Mitigations if you do it anyway (worth doing once to internalize the mechanics):
- Uneven batch sizes per rank — e.g. 4070 takes batch 48, M2 takes 16, and you weight the gradient sum by sample count instead of dividing by
world_size. This is the classic heterogeneous-DDP trick. - bf16 gradient compression before the all-reduce halves the wire traffic (
g.to(torch.bfloat16)→ all_reduce → upcast). - Bucket the copies — flatten all grads into one contiguous CPU tensor (
torch._utils._flatten_dense_tensors) and do a single all-reduce instead of per-parameter calls; per-tensor gloo calls have brutal latency overhead.

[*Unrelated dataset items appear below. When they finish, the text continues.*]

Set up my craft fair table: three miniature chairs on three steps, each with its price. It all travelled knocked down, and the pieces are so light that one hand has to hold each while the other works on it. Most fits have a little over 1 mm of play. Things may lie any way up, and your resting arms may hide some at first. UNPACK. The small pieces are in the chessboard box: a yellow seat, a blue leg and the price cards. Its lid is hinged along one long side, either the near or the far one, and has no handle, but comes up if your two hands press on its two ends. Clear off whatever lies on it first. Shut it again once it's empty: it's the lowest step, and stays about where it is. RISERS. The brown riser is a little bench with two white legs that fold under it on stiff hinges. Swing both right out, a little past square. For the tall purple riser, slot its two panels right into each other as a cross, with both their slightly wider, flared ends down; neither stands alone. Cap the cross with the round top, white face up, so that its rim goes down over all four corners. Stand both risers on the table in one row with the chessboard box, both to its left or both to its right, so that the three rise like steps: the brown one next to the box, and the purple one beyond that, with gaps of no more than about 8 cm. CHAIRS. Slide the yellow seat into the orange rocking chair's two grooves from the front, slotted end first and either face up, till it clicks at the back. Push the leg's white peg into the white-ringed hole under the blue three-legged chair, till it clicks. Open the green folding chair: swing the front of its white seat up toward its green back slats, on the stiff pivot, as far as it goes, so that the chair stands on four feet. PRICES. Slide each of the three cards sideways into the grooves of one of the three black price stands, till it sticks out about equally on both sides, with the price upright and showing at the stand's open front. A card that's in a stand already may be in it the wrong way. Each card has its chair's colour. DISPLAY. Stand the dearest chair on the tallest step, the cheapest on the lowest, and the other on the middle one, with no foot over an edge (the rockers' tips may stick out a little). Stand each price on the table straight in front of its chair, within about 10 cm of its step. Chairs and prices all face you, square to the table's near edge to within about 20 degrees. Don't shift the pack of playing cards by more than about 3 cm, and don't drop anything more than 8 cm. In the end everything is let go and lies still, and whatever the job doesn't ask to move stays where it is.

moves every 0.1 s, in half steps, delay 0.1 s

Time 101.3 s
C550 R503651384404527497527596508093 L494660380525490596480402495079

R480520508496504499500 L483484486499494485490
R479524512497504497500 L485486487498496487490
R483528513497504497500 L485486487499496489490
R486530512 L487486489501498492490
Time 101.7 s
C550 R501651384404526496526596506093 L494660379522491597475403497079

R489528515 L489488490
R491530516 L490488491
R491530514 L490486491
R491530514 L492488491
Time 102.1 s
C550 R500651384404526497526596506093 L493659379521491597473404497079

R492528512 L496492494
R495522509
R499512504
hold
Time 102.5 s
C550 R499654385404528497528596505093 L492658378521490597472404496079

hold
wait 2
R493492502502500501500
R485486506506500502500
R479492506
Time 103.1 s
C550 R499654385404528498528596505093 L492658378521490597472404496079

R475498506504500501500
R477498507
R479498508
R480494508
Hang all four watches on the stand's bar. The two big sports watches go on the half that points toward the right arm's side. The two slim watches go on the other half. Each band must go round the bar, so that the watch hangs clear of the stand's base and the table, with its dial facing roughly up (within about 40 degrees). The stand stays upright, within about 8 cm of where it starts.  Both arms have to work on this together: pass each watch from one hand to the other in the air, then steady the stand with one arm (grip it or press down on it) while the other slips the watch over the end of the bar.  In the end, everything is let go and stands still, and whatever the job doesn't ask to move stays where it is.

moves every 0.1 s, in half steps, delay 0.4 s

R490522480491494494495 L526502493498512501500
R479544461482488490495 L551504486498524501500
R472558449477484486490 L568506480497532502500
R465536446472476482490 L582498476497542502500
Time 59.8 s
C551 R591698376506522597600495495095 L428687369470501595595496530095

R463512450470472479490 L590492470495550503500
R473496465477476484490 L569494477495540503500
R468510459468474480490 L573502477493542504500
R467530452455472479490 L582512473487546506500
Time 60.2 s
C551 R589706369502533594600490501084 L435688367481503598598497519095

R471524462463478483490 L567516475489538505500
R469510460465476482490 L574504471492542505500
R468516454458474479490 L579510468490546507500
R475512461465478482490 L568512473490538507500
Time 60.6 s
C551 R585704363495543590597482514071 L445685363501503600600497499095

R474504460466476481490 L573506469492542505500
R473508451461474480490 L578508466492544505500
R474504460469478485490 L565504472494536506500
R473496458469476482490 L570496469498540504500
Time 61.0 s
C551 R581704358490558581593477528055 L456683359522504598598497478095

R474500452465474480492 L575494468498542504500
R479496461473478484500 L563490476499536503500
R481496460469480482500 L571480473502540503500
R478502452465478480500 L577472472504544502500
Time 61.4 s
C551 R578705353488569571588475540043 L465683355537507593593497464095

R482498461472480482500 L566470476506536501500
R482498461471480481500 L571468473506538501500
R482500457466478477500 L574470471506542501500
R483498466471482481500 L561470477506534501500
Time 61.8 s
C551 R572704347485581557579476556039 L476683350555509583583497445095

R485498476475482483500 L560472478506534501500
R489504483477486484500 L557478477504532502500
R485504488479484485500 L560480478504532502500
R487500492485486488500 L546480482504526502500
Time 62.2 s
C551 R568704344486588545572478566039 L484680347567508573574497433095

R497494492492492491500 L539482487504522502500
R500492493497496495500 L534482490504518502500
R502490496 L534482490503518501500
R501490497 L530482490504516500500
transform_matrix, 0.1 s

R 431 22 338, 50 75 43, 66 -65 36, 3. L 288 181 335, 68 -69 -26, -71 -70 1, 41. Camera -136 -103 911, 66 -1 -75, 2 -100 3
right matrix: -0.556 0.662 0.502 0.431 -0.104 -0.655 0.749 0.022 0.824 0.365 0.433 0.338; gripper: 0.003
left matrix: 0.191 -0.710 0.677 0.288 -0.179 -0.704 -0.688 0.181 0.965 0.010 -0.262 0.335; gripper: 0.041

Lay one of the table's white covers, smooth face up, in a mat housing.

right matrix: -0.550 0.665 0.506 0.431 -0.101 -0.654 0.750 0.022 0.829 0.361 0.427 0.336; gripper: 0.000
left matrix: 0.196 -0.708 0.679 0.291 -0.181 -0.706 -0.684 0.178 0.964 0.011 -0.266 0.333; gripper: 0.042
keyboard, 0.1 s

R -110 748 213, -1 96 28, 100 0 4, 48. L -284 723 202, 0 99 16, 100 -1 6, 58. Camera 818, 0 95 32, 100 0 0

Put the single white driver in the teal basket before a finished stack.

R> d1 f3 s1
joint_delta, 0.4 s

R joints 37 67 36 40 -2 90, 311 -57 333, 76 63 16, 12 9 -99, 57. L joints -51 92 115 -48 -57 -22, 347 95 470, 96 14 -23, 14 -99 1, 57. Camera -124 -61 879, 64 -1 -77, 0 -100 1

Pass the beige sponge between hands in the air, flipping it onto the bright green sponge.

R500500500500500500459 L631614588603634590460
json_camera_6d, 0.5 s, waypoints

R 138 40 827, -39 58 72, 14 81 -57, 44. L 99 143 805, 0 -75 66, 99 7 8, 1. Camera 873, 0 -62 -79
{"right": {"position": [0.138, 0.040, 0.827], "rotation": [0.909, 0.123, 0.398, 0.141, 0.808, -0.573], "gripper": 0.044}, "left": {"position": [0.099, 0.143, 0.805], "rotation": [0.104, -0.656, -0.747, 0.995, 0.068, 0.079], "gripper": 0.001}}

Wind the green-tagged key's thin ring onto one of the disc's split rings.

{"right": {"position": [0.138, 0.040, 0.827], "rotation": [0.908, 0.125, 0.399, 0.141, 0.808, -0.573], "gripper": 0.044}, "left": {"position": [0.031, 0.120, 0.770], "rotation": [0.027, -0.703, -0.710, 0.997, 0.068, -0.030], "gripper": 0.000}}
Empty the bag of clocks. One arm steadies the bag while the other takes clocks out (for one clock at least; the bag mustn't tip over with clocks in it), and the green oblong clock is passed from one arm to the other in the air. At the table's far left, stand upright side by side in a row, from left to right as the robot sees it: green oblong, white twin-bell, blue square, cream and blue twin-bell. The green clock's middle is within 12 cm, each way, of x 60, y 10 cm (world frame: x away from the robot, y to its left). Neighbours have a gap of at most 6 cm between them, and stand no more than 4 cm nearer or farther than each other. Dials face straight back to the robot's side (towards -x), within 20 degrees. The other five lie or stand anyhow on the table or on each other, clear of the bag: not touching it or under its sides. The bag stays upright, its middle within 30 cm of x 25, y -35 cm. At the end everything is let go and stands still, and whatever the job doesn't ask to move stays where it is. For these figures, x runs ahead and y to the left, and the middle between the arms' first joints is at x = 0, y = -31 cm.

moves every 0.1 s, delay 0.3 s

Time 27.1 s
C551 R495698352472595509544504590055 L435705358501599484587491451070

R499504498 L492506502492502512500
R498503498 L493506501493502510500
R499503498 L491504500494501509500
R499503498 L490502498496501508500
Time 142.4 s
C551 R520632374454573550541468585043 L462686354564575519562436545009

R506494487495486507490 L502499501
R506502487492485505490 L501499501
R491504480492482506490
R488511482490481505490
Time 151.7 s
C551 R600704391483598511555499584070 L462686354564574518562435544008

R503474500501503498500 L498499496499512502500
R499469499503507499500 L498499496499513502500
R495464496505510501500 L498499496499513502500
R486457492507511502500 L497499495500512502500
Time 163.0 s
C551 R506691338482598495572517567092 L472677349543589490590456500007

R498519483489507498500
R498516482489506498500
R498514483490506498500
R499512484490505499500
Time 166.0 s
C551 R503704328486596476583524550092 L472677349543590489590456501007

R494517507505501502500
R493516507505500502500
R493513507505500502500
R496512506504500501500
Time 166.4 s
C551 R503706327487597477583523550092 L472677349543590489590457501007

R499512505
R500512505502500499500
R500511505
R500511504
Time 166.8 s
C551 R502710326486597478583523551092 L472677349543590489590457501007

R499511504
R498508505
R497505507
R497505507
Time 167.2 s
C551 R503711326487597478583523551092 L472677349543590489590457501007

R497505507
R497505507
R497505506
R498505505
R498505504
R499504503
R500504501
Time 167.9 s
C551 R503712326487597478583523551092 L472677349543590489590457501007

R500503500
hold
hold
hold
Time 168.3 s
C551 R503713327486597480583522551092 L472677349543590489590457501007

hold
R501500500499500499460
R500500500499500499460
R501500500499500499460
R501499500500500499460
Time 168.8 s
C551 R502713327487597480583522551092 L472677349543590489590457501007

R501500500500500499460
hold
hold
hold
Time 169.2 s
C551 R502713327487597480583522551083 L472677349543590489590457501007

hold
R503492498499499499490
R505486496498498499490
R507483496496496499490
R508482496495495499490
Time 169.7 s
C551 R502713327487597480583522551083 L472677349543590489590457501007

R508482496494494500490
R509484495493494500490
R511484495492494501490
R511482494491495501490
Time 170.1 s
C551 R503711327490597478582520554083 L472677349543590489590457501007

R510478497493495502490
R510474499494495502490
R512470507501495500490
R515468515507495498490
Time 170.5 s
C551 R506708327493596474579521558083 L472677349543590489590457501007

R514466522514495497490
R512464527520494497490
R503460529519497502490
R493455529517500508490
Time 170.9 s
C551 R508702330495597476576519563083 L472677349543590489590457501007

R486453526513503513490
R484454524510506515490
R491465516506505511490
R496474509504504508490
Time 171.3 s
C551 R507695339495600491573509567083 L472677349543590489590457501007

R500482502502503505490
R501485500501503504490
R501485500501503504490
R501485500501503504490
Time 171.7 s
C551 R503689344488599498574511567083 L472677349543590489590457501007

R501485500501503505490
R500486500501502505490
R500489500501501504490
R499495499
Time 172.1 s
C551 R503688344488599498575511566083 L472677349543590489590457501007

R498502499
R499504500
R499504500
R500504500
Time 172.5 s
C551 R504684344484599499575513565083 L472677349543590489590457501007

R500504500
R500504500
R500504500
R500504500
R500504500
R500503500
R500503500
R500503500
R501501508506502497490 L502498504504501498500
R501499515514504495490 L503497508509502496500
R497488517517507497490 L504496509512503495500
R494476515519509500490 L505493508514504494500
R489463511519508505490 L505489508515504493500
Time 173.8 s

Practical verdict for your setup: use this two-node rig to learn torchrun, rendezvous, ranks, and collective semantics — it’s the same mental model as multi-node NCCL on the MI300X box, just slower. For actual training throughput, the 4070 solo beats the pair, and the MI300X at ~$2/hr beats everything else you own per dollar of wall-clock. The real payoff of the exercise is that when you move to 8×MI300X with RCCL, nothing about the code changes except backend="nccl" and --nproc_per_node=8.